La serie inizia con un incontro improbabile . Ricardo Gómez interpreta David , uno studente di giurisprudenza, un fragile tassista più abituato agli ingorghi che ai racconti epici, che incrocia accidentalmente un torero caduto in disgrazia, Óscar Jaenada , nato per compiere il gesto del destino. Il Maestro , come è noto, vive tra la nostalgia della gloria e la scia del fallimento . E questa frattura è il territorio più fertile per la letteratura, o per la televisione che osa esserlo.
La trama potrebbe essere riassunta come un viaggio di iniziazione in auto : un viaggio on the road che si snoda attraverso le strade secondarie della Spagna e attraverso le emozioni di due uomini opposti. Ma non è la trama che conta, bensì l'alchimia tra sconfitta e tenerezza . Ciò che Plaza e Guerrero fanno non è raccontare una storia di corrida, ma piuttosto filmare la malinconia di un paese che sogna ancora di avere eroi.

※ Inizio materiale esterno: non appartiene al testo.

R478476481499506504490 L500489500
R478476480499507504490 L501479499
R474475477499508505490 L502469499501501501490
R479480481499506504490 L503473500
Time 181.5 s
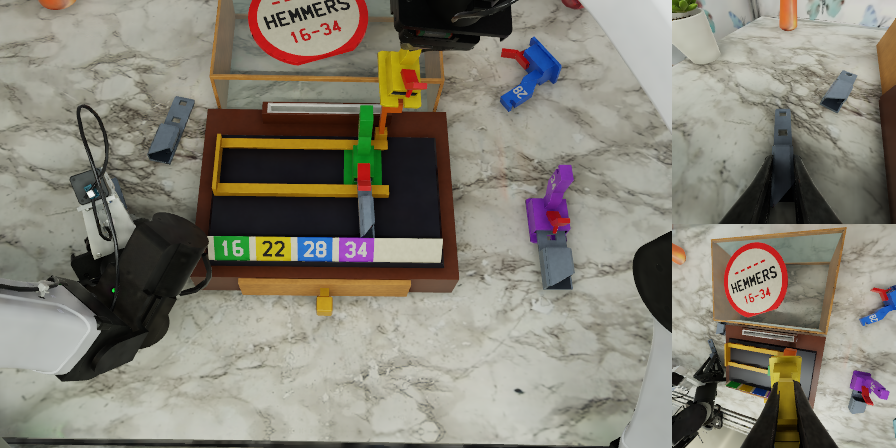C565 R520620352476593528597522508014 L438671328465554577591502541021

Eppure, La suerte è molto più di una storia ben raccontata. È un esperimento visivo e narrativo in cui i suoi creatori sperimentano con linguaggi, stili e atmosfere come se stessero affrontando una corrida davanti a una telecamera. La serie osa usare un linguaggio espressionista , con caricature al limite del grottesco , con cenni surrealisti che funzionano più come sfoghi poetici che come battute. I personaggi secondari sembrano disegnati da Goya dopo aver visto Berlanga: creature da fiera , superstiziose, devote a una liturgia in cui il religioso e il popolare si fondono.
Ciò che Plaza e Guerrero fanno non è raccontare una storia di tori, ma filmare la malinconia di un paese che sogna ancora di avere degli eroi.
Questo fervore liturgico permea l'intera opera . Non solo nel mondo della corrida – con le sue messe all'alba, le sue veglie a lume di candela e i suoi silenzi nelle cappelle – ma anche nella messa in scena stessa, che abbraccia la messa come genere cinematografico . Plaza e Guerrero filmano con devozione , con quel tremore reverente di chi sa che il sacro può apparire nei luoghi più inaspettati : in un albergo lungo la strada, in un tentadero o nello sguardo stanco di un torero che non crede più al proprio mito.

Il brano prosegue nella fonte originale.